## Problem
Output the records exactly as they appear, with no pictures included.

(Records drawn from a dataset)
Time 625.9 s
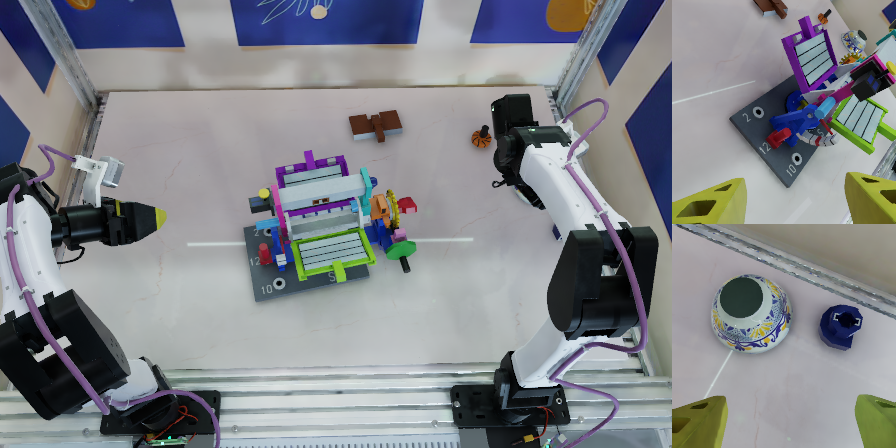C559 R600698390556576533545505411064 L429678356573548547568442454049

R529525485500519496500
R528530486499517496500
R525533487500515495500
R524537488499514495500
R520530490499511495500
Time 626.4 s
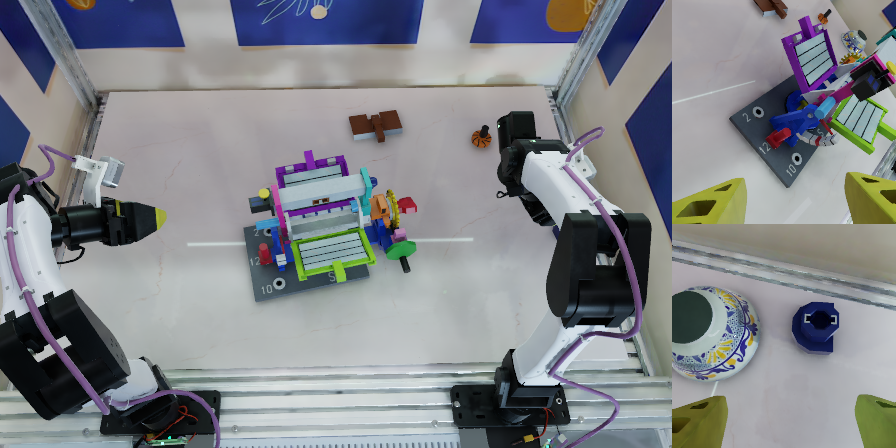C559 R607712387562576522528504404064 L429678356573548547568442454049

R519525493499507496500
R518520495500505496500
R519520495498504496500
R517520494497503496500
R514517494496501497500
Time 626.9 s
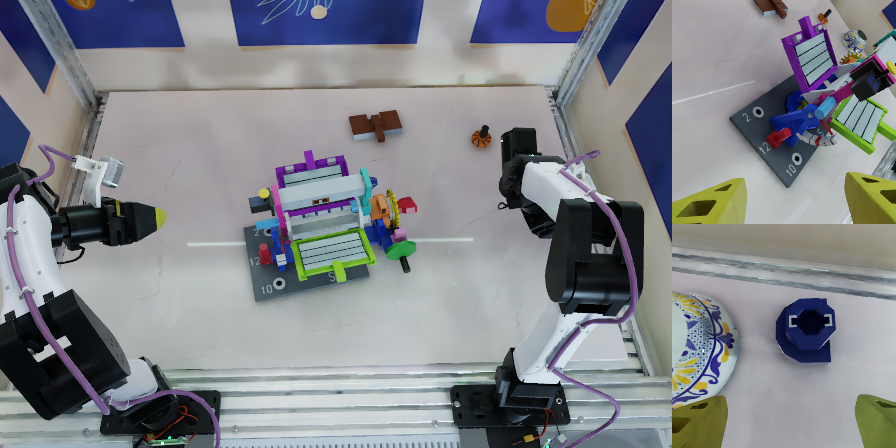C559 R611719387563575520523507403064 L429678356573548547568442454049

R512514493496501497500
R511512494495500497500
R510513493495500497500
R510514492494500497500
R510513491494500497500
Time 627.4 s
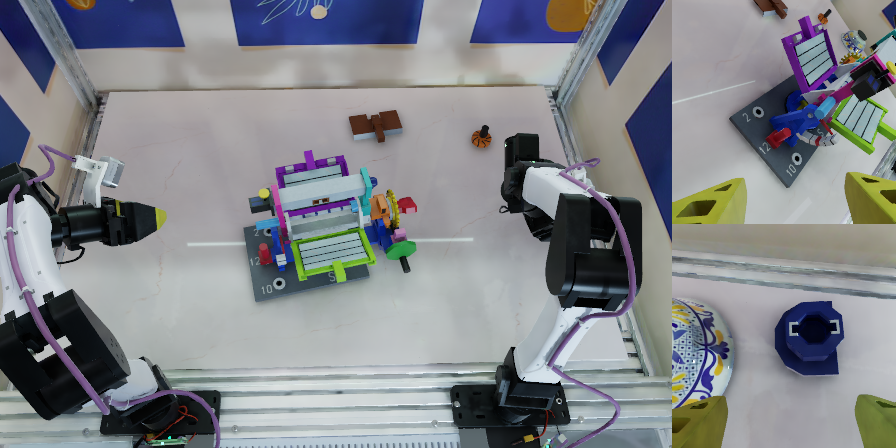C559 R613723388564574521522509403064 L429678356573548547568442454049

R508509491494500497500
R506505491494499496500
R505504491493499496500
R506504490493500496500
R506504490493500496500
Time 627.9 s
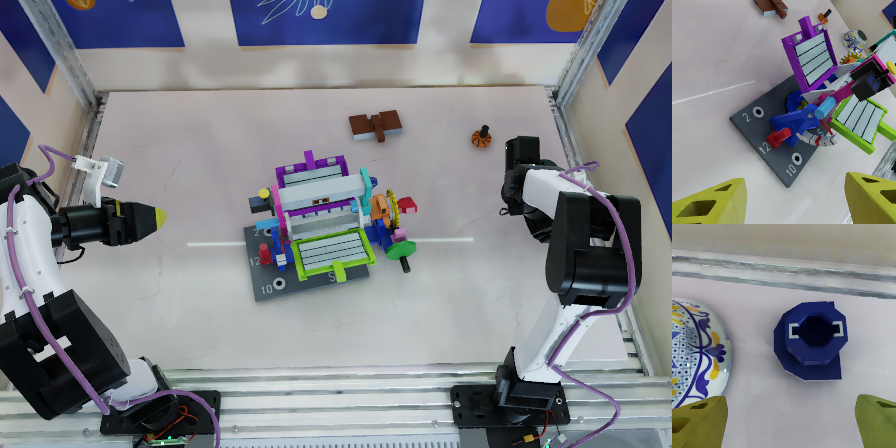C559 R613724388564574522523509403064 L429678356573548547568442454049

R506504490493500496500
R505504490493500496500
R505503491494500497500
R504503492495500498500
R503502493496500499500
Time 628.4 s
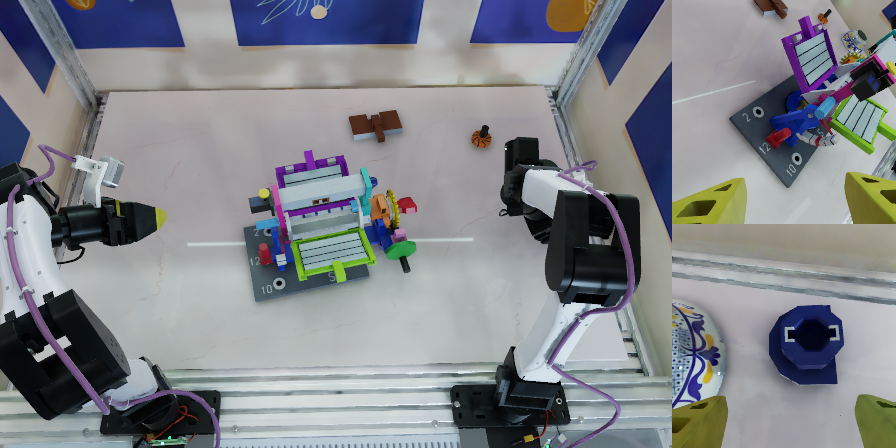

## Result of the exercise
Time 625.9 s
C559 R600698390556576533545505411064 L429678356573548547568442454049

R529525485500519496500
R528530486499517496500
R525533487500515495500
R524537488499514495500
R520530490499511495500
Time 626.4 s
C559 R607712387562576522528504404064 L429678356573548547568442454049

R519525493499507496500
R518520495500505496500
R519520495498504496500
R517520494497503496500
R514517494496501497500
Time 626.9 s
C559 R611719387563575520523507403064 L429678356573548547568442454049

R512514493496501497500
R511512494495500497500
R510513493495500497500
R510514492494500497500
R510513491494500497500
Time 627.4 s
C559 R613723388564574521522509403064 L429678356573548547568442454049

R508509491494500497500
R506505491494499496500
R505504491493499496500
R506504490493500496500
R506504490493500496500
Time 627.9 s
C559 R613724388564574522523509403064 L429678356573548547568442454049

R506504490493500496500
R505504490493500496500
R505503491494500497500
R504503492495500498500
R503502493496500499500
Time 628.4 s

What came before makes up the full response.